32. The method according to any one of claims 1-25, comprising administering a non-pathogenic microorganism or virus which is carrying a nucleic acid fragment encoding and expressing the at least one modified HMGBl polypeptide, such as a nucleic acid fragment comprising any one SEQ ID NOs: 28, 30, 32, 34, 36, 38, 40, 42, 44, 46, 48, 50, 52, 54, 56, 58, 60, 62, 64, 66, 68, 70, 72, 74, and 76.

33. The method according to claim 32, wherein the non-pathogenic microorganism or virus is administered once to the animal.

34. The method according to any one of claims 1-25, comprising administering, to the animal, at least one nucleic acid fragment which encodes and can express the at least one modified HMGBl polypeptide, such as a nucleic acid fragment comprising any one SEQ ID NOs: 28, 30, 32, 34, 36, 38, 40, 42, 44, 46, 48, 50, 52, 54, 56, 58, 60, 62, 64, 66, 68, 70, 72, 74, and 76.

35. The method according to claim 34, wherein the at least one nucleic acid fragment is selected from naked DNA, DNA formulated with charged or uncharged lipids, DNA formulated in liposomes, emulsified DNA, DNA included in a viral vector, DNA formulated with a transfec- tion-facilitating protein or polypeptide, DNA formulated with a targeting protein or polypeptide, DNA formulated with a targeting carbohydrate, DNA formulated with Calcium precipitating agents, DNA coupled to an inert carrier molecule, and DNA formulated with an adjuvant.

36. The method according to claim 35, wherein the adjuvant is selected from the group con- sisting of the adjuvants defined in claim 28 or 29.

37. The method according to any one of claims 34-36, wherein the mode of administration is as defined in claim 30 or 31.

38. A modified human HMGBl polypeptide that is capable of inducing an immune response against autologous HMGBl in a human subject, comprising a substantial fraction of the B-cell epitopes and optionally CTL epitopes from the B box of HMGBl, and at least one non-human T helper epitope (T_H epitope).

39. The modified human HMGBl polypeptide according to claim 38, which is as defined in any one of claims 1, and 3-24.

40. An immunogenic composition which comprises, as an effective immunogenic agent the modified human HMGBl according to claim 38 or 39 in admixture with a pharmaceutically and immunologically acceptable carrier or vehicle, and optionally an adjuvant.

41. A nucleic acid fragment which encodes a modified HMGBl polypeptide according to claim 38 or 39.

42. A vector carrying the nucleic acid fragment according to claim 41.

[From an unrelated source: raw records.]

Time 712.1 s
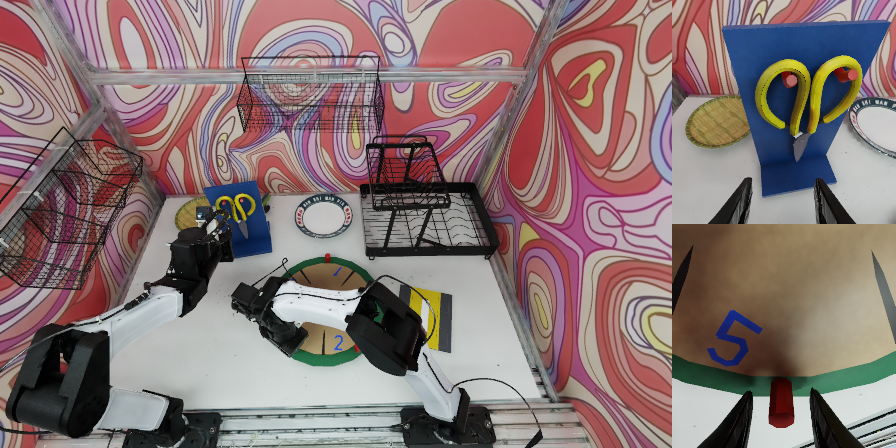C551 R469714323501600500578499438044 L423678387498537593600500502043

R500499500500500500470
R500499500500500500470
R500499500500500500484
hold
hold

43. The vector according to claim 42 being capable of autonomous replication.

44. The vector according to claim 42 or 43 being selected from the group consisting of a plasmid, a phage, a cosmid, a mini-chromosome, and a virus.

45. The vector according to any one of claims 42-44, comprising, in the 5'→3' direction and in operable linkage, a promoter for driving expression of the nucleic acid fragment according to claim 41, optionally a nucleic acid sequence encoding a leader peptide enabling secretion of or integration into the membrane of the polypeptide fragment, the nucleic acid fragment according to claim 41, and optionally a nucleic acid sequence encoding a terminator.

46. The vector according to any one of claims 42-45 which, when introduced into a host cell, is integrated in the host cell genome or is not capable of being integrated in the host cell genome.

47. A transformed cell carrying the vector of any one of claims 42-46.

48. A composition for inducing production of antibodies against HMGBl, the composition comprising

- a nucleic acid fragment according to claim 41 or a vector according to any one of claims 42-46, and a pharmaceutically and immunologically acceptable diluent and/or vehicle and/or adjuvant.

49. A stable cell line which carries the vector according to any one of claims 42-46 and which expresses the nucleic acid fragment according to claim 41, and which optionally secretes or carries the modified HMGBl according to claim 38 or 39 on its surface.

50. A method for the preparation of the cell line according to claim 49, the method comprising transforming a host cell with the nucleic acid fragment according to claim 41 or with the vector according to any one of claims 42-46.